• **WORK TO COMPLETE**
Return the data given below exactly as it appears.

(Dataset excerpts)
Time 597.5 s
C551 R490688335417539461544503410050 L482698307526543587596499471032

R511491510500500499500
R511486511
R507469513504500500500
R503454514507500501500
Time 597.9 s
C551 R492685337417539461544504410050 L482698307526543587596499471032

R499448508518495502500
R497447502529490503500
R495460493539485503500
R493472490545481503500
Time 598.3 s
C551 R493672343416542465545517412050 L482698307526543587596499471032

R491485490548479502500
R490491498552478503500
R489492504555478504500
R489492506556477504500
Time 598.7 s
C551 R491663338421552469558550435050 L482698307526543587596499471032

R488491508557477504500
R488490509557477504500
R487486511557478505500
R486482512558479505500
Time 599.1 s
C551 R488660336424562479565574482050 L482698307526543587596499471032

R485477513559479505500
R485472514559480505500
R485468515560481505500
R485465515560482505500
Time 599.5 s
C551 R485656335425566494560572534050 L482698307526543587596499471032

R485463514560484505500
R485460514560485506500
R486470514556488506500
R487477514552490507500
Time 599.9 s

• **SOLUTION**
Time 597.5 s
C551 R490688335417539461544503410050 L482698307526543587596499471032

R511491510500500499500
R511486511
R507469513504500500500
R503454514507500501500
Time 597.9 s
C551 R492685337417539461544504410050 L482698307526543587596499471032

R499448508518495502500
R497447502529490503500
R495460493539485503500
R493472490545481503500
Time 598.3 s
C551 R493672343416542465545517412050 L482698307526543587596499471032

R491485490548479502500
R490491498552478503500
R489492504555478504500
R489492506556477504500
Time 598.7 s
C551 R491663338421552469558550435050 L482698307526543587596499471032

R488491508557477504500
R488490509557477504500
R487486511557478505500
R486482512558479505500
Time 599.1 s
C551 R488660336424562479565574482050 L482698307526543587596499471032

R485477513559479505500
R485472514559480505500
R485468515560481505500
R485465515560482505500
Time 599.5 s
C551 R485656335425566494560572534050 L482698307526543587596499471032

R485463514560484505500
R485460514560485506500
R486470514556488506500
R487477514552490507500
Time 599.9 s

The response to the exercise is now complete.